Before you go swimming, it’s important to know what you’re jumping into. So while you’re tackling your job search, it’s good to look at the data first. Know who you’re up against. Take some time before that big interview to study the stats, learn the ropes of your industry, and understand its past, present and how you can improve its future.

GE has gone above and beyond looking at the data by asking “Who’s been working in America?” They’ve put together a comprehensive, interactive visualization that explores the past 50 years of working in America which can help you quickly and efficiently understand some of the data. Play with this tool—you can look at it from tons of angles—by sector, age, or gender.

Slide the green bar across the timeline to see how roles have changed, or look at the graph of all years to show workforce growth over the past 50 years. Hover over each detail for explanations and statistics. For example, from 1960 to 2000, the ratio of working US women to men rose from 48% to 82%. In the last decade, however, it fell to 81%. This stagnation can easily be attributed to the huge rise in unemployment from 2008 to 2009 across both male and female workers.

Looking closer at the viz, it shows that women in the workforce reached its highest level in 2008, representing 42% of total American workers, but then in 2009, that figure dipped steeply when almost 2 million women left the workforce.

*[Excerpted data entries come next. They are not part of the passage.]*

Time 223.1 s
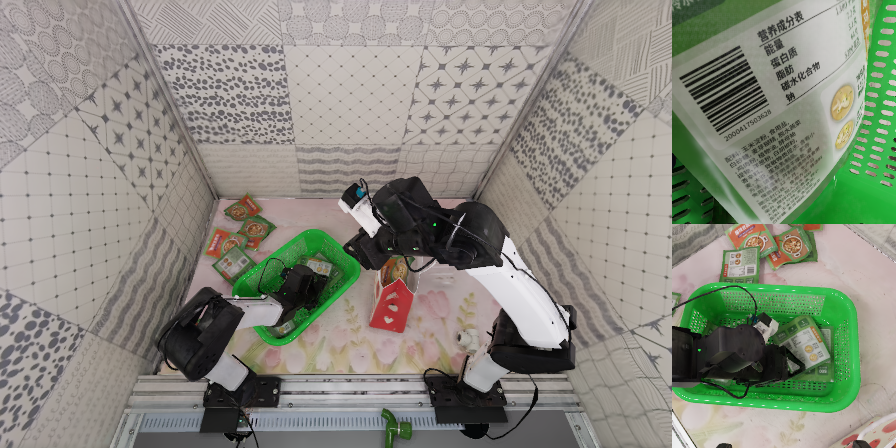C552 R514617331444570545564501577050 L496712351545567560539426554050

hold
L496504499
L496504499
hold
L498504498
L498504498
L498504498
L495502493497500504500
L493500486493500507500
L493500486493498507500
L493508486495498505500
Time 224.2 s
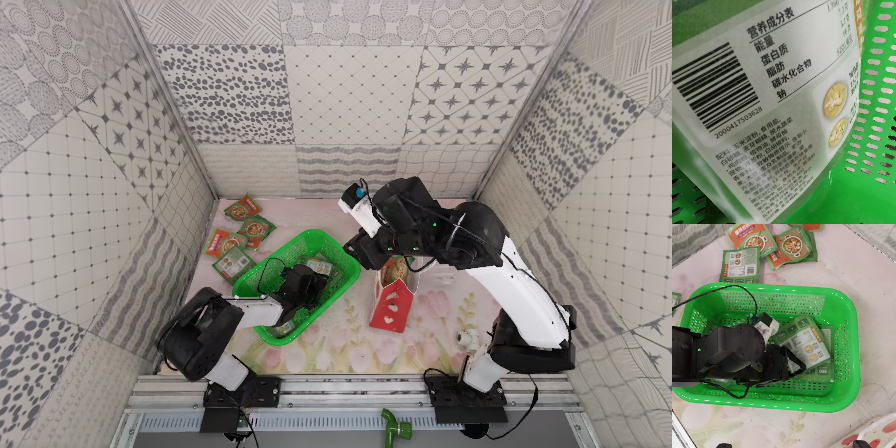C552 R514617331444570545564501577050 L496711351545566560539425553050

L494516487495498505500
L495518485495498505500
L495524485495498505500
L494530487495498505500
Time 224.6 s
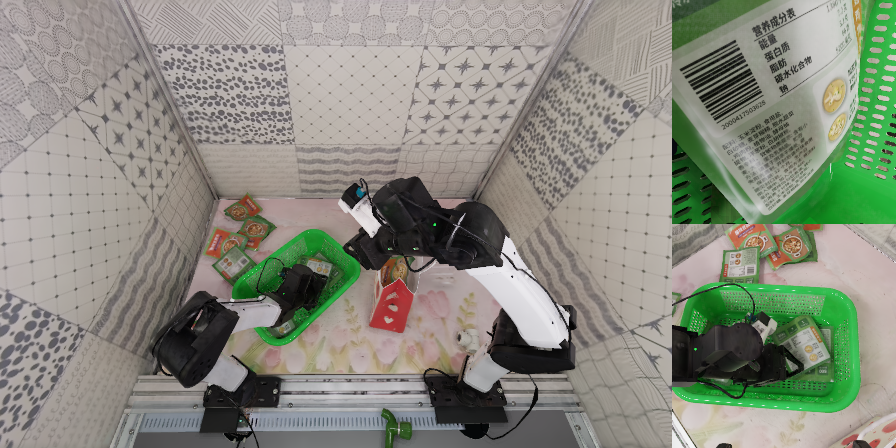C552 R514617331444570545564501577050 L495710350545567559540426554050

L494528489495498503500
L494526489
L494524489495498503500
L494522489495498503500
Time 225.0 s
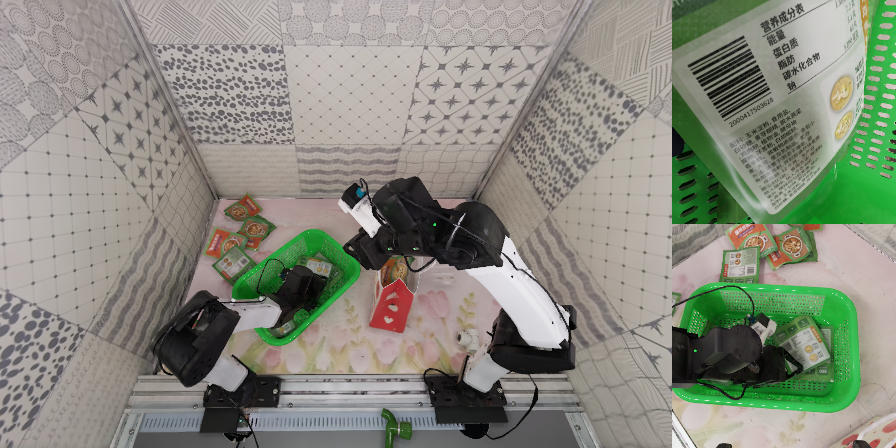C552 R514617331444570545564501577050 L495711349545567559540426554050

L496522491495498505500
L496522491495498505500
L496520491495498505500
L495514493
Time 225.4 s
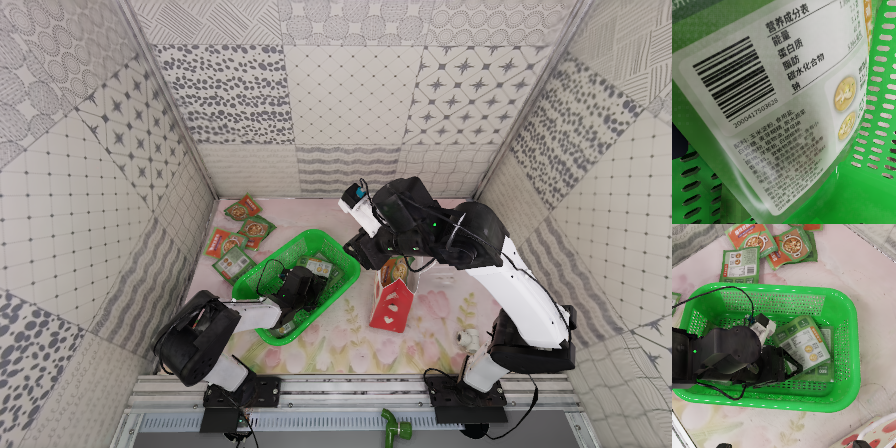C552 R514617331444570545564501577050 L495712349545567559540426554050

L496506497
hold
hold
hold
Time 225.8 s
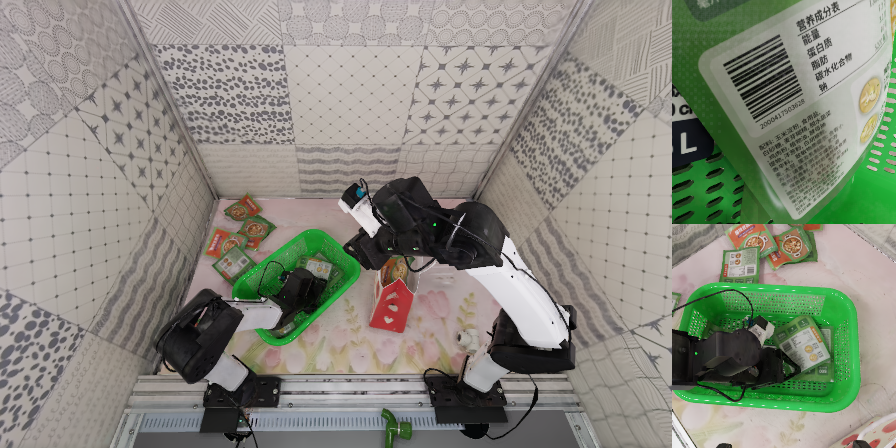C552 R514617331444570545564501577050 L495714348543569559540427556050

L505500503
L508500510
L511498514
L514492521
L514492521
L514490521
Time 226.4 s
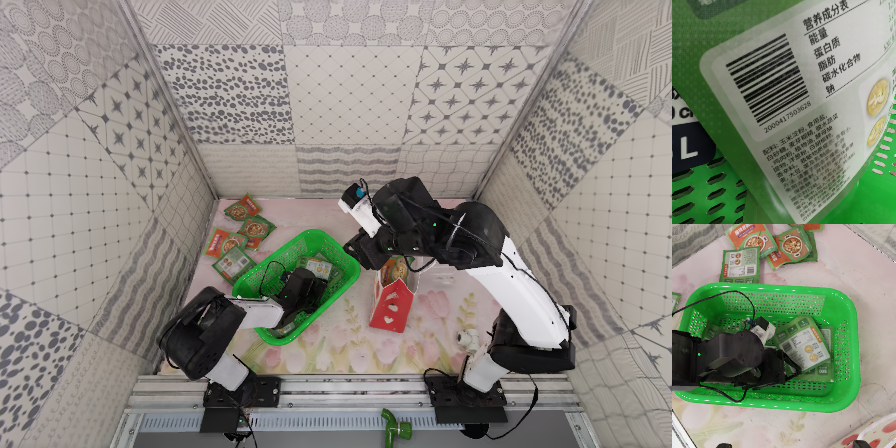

Now the job market has remained fortunately stable, but this visualization created by GE of the historical trends in American labor can help arm you in your search today. In the end, as long as you stay focused on the details and study the data, you’ll be one step ahead, and a resource like GE’s “Who’s Been Working in America?” doesn’t come around too often. After all, knowledge is power, and knowing all the data could empower you to land your dream job.